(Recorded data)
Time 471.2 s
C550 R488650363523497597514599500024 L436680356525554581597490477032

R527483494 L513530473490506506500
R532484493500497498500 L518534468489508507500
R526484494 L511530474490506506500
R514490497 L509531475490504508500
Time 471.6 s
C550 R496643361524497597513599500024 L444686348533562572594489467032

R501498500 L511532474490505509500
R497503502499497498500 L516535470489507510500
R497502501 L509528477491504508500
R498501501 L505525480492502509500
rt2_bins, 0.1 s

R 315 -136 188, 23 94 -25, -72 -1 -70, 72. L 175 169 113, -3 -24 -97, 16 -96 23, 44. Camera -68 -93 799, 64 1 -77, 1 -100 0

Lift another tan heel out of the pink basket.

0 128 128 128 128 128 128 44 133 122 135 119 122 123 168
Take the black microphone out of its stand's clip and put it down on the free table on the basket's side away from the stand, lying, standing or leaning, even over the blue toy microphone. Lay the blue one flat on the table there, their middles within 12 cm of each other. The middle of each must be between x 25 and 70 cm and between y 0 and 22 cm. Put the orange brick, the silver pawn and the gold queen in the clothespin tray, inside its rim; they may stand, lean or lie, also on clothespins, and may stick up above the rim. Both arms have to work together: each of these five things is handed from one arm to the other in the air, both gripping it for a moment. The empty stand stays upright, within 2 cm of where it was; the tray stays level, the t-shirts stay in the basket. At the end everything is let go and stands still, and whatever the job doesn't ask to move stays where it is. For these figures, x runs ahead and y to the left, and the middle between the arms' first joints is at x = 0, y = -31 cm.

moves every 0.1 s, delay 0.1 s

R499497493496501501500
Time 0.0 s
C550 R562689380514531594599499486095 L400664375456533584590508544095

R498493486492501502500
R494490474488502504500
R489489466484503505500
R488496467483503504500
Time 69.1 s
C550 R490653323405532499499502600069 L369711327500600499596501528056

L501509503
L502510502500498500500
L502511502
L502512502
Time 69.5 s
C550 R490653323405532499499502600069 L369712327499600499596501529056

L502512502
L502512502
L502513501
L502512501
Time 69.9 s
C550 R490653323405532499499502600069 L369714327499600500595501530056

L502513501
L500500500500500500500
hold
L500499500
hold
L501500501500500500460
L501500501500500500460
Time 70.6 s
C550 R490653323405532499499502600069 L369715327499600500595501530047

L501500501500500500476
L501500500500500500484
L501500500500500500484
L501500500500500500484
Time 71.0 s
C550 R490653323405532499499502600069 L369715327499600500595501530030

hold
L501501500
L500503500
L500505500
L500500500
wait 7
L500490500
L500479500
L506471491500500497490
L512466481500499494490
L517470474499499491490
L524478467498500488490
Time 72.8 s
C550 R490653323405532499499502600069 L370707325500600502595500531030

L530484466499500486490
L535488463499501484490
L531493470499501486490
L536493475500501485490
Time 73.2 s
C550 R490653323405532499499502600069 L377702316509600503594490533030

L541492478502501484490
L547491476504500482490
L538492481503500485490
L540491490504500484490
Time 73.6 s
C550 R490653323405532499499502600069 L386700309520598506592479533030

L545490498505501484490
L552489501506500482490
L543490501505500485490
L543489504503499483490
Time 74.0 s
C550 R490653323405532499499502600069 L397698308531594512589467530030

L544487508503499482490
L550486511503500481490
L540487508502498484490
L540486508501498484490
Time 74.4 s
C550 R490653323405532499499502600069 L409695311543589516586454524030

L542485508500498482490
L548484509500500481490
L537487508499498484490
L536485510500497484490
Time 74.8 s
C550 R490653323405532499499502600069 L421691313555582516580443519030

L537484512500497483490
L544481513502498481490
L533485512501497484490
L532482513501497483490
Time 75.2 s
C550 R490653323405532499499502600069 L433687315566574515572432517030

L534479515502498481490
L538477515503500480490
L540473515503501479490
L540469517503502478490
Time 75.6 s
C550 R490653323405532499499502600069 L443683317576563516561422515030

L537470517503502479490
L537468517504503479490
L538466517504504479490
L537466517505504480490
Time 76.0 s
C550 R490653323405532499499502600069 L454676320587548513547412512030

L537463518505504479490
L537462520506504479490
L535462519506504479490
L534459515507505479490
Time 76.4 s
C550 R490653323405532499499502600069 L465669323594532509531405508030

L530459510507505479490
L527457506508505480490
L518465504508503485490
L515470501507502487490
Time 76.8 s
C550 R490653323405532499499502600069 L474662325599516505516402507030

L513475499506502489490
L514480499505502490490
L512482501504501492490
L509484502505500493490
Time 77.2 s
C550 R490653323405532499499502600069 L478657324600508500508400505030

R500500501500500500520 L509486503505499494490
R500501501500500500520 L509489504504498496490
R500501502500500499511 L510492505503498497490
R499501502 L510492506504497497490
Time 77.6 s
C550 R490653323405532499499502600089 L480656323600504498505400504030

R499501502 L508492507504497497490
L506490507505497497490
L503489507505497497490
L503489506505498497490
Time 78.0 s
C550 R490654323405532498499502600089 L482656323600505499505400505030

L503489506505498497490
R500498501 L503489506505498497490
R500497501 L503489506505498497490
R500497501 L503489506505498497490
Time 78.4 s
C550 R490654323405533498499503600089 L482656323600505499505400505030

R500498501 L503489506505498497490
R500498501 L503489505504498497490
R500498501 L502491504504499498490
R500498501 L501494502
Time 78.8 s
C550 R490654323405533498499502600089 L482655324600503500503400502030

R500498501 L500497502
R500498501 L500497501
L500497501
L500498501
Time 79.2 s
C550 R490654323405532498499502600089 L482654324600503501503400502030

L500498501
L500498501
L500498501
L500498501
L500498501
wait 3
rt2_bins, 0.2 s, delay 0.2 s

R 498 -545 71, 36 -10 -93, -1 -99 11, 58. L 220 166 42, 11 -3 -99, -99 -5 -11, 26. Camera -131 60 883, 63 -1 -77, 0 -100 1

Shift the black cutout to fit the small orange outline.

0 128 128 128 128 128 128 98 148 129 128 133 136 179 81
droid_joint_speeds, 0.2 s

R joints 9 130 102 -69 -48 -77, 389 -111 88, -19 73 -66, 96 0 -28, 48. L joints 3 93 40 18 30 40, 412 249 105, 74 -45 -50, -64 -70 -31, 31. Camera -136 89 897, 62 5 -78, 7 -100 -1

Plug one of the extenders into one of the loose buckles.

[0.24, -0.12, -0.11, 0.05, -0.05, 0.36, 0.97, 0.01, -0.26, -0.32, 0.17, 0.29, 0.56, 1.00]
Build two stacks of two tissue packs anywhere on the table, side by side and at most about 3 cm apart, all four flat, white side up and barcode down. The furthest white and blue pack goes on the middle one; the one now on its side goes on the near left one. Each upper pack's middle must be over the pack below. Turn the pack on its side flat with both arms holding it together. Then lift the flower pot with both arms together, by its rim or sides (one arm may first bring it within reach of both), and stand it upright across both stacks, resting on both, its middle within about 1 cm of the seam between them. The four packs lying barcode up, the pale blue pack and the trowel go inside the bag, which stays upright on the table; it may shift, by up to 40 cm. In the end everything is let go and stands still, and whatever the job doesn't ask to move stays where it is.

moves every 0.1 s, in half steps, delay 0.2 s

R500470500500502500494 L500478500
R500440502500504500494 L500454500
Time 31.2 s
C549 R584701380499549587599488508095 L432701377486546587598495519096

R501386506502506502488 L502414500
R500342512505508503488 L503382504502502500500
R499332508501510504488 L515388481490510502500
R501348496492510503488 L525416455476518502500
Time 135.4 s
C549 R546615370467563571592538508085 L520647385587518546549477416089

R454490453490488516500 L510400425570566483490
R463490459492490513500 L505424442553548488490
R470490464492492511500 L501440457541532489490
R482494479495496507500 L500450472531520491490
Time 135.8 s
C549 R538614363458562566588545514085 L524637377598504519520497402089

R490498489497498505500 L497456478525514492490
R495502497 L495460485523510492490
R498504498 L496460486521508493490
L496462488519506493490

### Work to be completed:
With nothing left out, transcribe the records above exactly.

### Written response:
Time 471.2 s
C550 R488650363523497597514599500024 L436680356525554581597490477032

R527483494 L513530473490506506500
R532484493500497498500 L518534468489508507500
R526484494 L511530474490506506500
R514490497 L509531475490504508500
Time 471.6 s
C550 R496643361524497597513599500024 L444686348533562572594489467032

R501498500 L511532474490505509500
R497503502499497498500 L516535470489507510500
R497502501 L509528477491504508500
R498501501 L505525480492502509500
rt2_bins, 0.1 s

R 315 -136 188, 23 94 -25, -72 -1 -70, 72. L 175 169 113, -3 -24 -97, 16 -96 23, 44. Camera -68 -93 799, 64 1 -77, 1 -100 0

Lift another tan heel out of the pink basket.

0 128 128 128 128 128 128 44 133 122 135 119 122 123 168
Take the black microphone out of its stand's clip and put it down on the free table on the basket's side away from the stand, lying, standing or leaning, even over the blue toy microphone. Lay the blue one flat on the table there, their middles within 12 cm of each other. The middle of each must be between x 25 and 70 cm and between y 0 and 22 cm. Put the orange brick, the silver pawn and the gold queen in the clothespin tray, inside its rim; they may stand, lean or lie, also on clothespins, and may stick up above the rim. Both arms have to work together: each of these five things is handed from one arm to the other in the air, both gripping it for a moment. The empty stand stays upright, within 2 cm of where it was; the tray stays level, the t-shirts stay in the basket. At the end everything is let go and stands still, and whatever the job doesn't ask to move stays where it is. For these figures, x runs ahead and y to the left, and the middle between the arms' first joints is at x = 0, y = -31 cm.

moves every 0.1 s, delay 0.1 s

R499497493496501501500
Time 0.0 s
C550 R562689380514531594599499486095 L400664375456533584590508544095

R498493486492501502500
R494490474488502504500
R489489466484503505500
R488496467483503504500
Time 69.1 s
C550 R490653323405532499499502600069 L369711327500600499596501528056

L501509503
L502510502500498500500
L502511502
L502512502
Time 69.5 s
C550 R490653323405532499499502600069 L369712327499600499596501529056

L502512502
L502512502
L502513501
L502512501
Time 69.9 s
C550 R490653323405532499499502600069 L369714327499600500595501530056

L502513501
L500500500500500500500
hold
L500499500
hold
L501500501500500500460
L501500501500500500460
Time 70.6 s
C550 R490653323405532499499502600069 L369715327499600500595501530047

L501500501500500500476
L501500500500500500484
L501500500500500500484
L501500500500500500484
Time 71.0 s
C550 R490653323405532499499502600069 L369715327499600500595501530030

hold
L501501500
L500503500
L500505500
L500500500
wait 7
L500490500
L500479500
L506471491500500497490
L512466481500499494490
L517470474499499491490
L524478467498500488490
Time 72.8 s
C550 R490653323405532499499502600069 L370707325500600502595500531030

L530484466499500486490
L535488463499501484490
L531493470499501486490
L536493475500501485490
Time 73.2 s
C550 R490653323405532499499502600069 L377702316509600503594490533030

L541492478502501484490
L547491476504500482490
L538492481503500485490
L540491490504500484490
Time 73.6 s
C550 R490653323405532499499502600069 L386700309520598506592479533030

L545490498505501484490
L552489501506500482490
L543490501505500485490
L543489504503499483490
Time 74.0 s
C550 R490653323405532499499502600069 L397698308531594512589467530030

L544487508503499482490
L550486511503500481490
L540487508502498484490
L540486508501498484490
Time 74.4 s
C550 R490653323405532499499502600069 L409695311543589516586454524030

L542485508500498482490
L548484509500500481490
L537487508499498484490
L536485510500497484490
Time 74.8 s
C550 R490653323405532499499502600069 L421691313555582516580443519030

L537484512500497483490
L544481513502498481490
L533485512501497484490
L532482513501497483490
Time 75.2 s
C550 R490653323405532499499502600069 L433687315566574515572432517030

L534479515502498481490
L538477515503500480490
L540473515503501479490
L540469517503502478490
Time 75.6 s
C550 R490653323405532499499502600069 L443683317576563516561422515030

L537470517503502479490
L537468517504503479490
L538466517504504479490
L537466517505504480490
Time 76.0 s
C550 R490653323405532499499502600069 L454676320587548513547412512030

L537463518505504479490
L537462520506504479490
L535462519506504479490
L534459515507505479490
Time 76.4 s
C550 R490653323405532499499502600069 L465669323594532509531405508030

L530459510507505479490
L527457506508505480490
L518465504508503485490
L515470501507502487490
Time 76.8 s
C550 R490653323405532499499502600069 L474662325599516505516402507030

L513475499506502489490
L514480499505502490490
L512482501504501492490
L509484502505500493490
Time 77.2 s
C550 R490653323405532499499502600069 L478657324600508500508400505030

R500500501500500500520 L509486503505499494490
R500501501500500500520 L509489504504498496490
R500501502500500499511 L510492505503498497490
R499501502 L510492506504497497490
Time 77.6 s
C550 R490653323405532499499502600089 L480656323600504498505400504030

R499501502 L508492507504497497490
L506490507505497497490
L503489507505497497490
L503489506505498497490
Time 78.0 s
C550 R490654323405532498499502600089 L482656323600505499505400505030

L503489506505498497490
R500498501 L503489506505498497490
R500497501 L503489506505498497490
R500497501 L503489506505498497490
Time 78.4 s
C550 R490654323405533498499503600089 L482656323600505499505400505030

R500498501 L503489506505498497490
R500498501 L503489505504498497490
R500498501 L502491504504499498490
R500498501 L501494502
Time 78.8 s
C550 R490654323405533498499502600089 L482655324600503500503400502030

R500498501 L500497502
R500498501 L500497501
L500497501
L500498501
Time 79.2 s
C550 R490654323405532498499502600089 L482654324600503501503400502030

L500498501
L500498501
L500498501
L500498501
L500498501
wait 3
rt2_bins, 0.2 s, delay 0.2 s

R 498 -545 71, 36 -10 -93, -1 -99 11, 58. L 220 166 42, 11 -3 -99, -99 -5 -11, 26. Camera -131 60 883, 63 -1 -77, 0 -100 1

Shift the black cutout to fit the small orange outline.

0 128 128 128 128 128 128 98 148 129 128 133 136 179 81
droid_joint_speeds, 0.2 s

R joints 9 130 102 -69 -48 -77, 389 -111 88, -19 73 -66, 96 0 -28, 48. L joints 3 93 40 18 30 40, 412 249 105, 74 -45 -50, -64 -70 -31, 31. Camera -136 89 897, 62 5 -78, 7 -100 -1

Plug one of the extenders into one of the loose buckles.

[0.24, -0.12, -0.11, 0.05, -0.05, 0.36, 0.97, 0.01, -0.26, -0.32, 0.17, 0.29, 0.56, 1.00]
Build two stacks of two tissue packs anywhere on the table, side by side and at most about 3 cm apart, all four flat, white side up and barcode down. The furthest white and blue pack goes on the middle one; the one now on its side goes on the near left one. Each upper pack's middle must be over the pack below. Turn the pack on its side flat with both arms holding it together. Then lift the flower pot with both arms together, by its rim or sides (one arm may first bring it within reach of both), and stand it upright across both stacks, resting on both, its middle within about 1 cm of the seam between them. The four packs lying barcode up, the pale blue pack and the trowel go inside the bag, which stays upright on the table; it may shift, by up to 40 cm. In the end everything is let go and stands still, and whatever the job doesn't ask to move stays where it is.

moves every 0.1 s, in half steps, delay 0.2 s

R500470500500502500494 L500478500
R500440502500504500494 L500454500
Time 31.2 s
C549 R584701380499549587599488508095 L432701377486546587598495519096

R501386506502506502488 L502414500
R500342512505508503488 L503382504502502500500
R499332508501510504488 L515388481490510502500
R501348496492510503488 L525416455476518502500
Time 135.4 s
C549 R546615370467563571592538508085 L520647385587518546549477416089

R454490453490488516500 L510400425570566483490
R463490459492490513500 L505424442553548488490
R470490464492492511500 L501440457541532489490
R482494479495496507500 L500450472531520491490
Time 135.8 s
C549 R538614363458562566588545514085 L524637377598504519520497402089

R490498489497498505500 L497456478525514492490
R495502497 L495460485523510492490
R498504498 L496460486521508493490
L496462488519506493490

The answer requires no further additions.